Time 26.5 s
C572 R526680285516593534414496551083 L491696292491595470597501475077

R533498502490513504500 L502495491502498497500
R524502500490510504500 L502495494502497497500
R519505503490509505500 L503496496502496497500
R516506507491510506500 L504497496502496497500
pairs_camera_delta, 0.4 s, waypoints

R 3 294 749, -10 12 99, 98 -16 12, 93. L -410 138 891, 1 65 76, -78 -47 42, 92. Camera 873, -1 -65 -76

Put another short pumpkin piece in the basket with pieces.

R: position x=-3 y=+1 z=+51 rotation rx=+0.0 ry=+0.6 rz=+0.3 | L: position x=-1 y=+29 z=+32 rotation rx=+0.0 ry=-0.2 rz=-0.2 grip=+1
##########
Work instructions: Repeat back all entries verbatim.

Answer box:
Time 26.5 s
C572 R526680285516593534414496551083 L491696292491595470597501475077

R533498502490513504500 L502495491502498497500
R524502500490510504500 L502495494502497497500
R519505503490509505500 L503496496502496497500
R516506507491510506500 L504497496502496497500
pairs_camera_delta, 0.4 s, waypoints

R 3 294 749, -10 12 99, 98 -16 12, 93. L -410 138 891, 1 65 76, -78 -47 42, 92. Camera 873, -1 -65 -76

Put another short pumpkin piece in the basket with pieces.

R: position x=-3 y=+1 z=+51 rotation rx=+0.0 ry=+0.6 rz=+0.3 | L: position x=-1 y=+29 z=+32 rotation rx=+0.0 ry=-0.2 rz=-0.2 grip=+1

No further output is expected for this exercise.